The Appropriation Act determines definitively the capital amounts that may be carried over to the following year. The aggregate amount of proposed capital carryover from 2020 into 2021 is €748.5 million, which represents 7.5% of the total Exchequer capital programme of more than €9.8 billion for 2020. This figure is considerably higher than last year's carryover figure of €215.4 million, which amounted to 2.9% of the 2019 capital allocation. This increase reflects both the increase in the core capital allocation from 2019 to 2020 of approximately €1 billion, as well as the impact of Covid-19, both in terms of additional capital allocations to certain Departments and delays to other capital projects as a result of public health measures and restrictions.

The proposed amounts to be carried over by Vote are set out in Schedule 2 to the Bill. The 2021 Revised Estimates Volume sets out detailed financial and key performance information for Departments and offices. Part III of the Estimates includes, for each Vote availing of the capital carryover facility, a table listing the amounts to be deferred by subhead. In line with last year, section 3 of the Appropriation Bill includes a specific provision to allow for an advance from the Central Fund to the Paymaster General's supply account, with this advance then being repaid to the Central Fund in January. The amount included this year is up to €280 million. The need for this provision arises as certain Exchequer liabilities and social welfare payments are due for payment by electronic funds transfer on 1 January and 4 January 2021. With the banking system closed on 1 January, funding will need to be in place in departmental bank accounts before the end of this year to meet those liabilities on a timely basis. In addition, An Post needs to be pre-funded before the end of 2020 in order to physically transfer cash to its network of post offices throughout the State.
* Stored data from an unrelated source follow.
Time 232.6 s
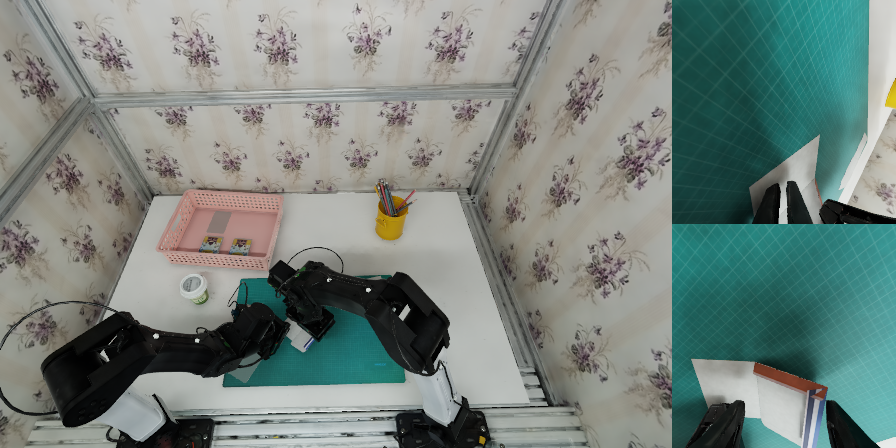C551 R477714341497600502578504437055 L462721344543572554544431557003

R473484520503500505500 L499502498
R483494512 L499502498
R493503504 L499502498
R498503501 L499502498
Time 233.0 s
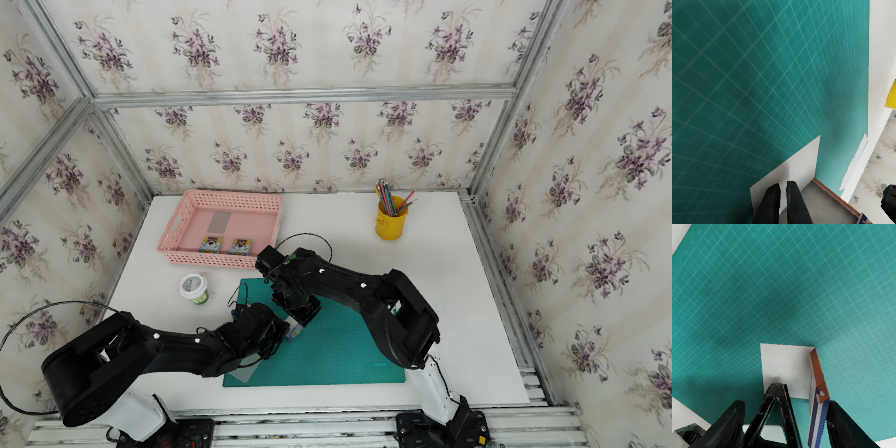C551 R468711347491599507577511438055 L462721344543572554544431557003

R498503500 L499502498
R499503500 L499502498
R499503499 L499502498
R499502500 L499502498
These Exchequer pay, pension and social welfare payments form part of the supply services for 2021, and these costs will come under moneys voted in 2021 in respect of which the usual processes and mechanisms for voted moneys will apply. The signed Act is required by the Comptroller and Auditor General for clearance of the end-year issues from the Exchequer. Under Article 25.2.1o of the Constitution the President may not sign a Bill earlier than the fifth day after the date on which the Bill is presented to him. However, there is provision in Article 25.2.2o of the Constitution whereby, at the request of the Government and with the prior concurrence of Seanad Éireann, the President may sign a Bill on a date earlier than the fifth day mentioned. In view of the urgency of this Bill, the provision in Article 25.2.2o is sought, and a motion to this effect is placed before the Seanad.Such an earlier signature motion has also been sought in relation to the Appropriation Bill in previous years.

The Appropriation Bill is an essential element of housekeeping which those of us in both Houses of the Oireachtas are required to undertake. The passing of the Bill will authorise in law all of the expenditure that has been undertaken in 2020 on the basis of the Estimates voted on by the Dáil during the year. The passage of the Bill, which is of fundamental importance to those who depend on our essential public services, will also ensure that payments funded from voted expenditure in 2020 can continue to be funded in 2021 in the period before the Dáil approves the 2021 Estimates. I commend the Bill to the House.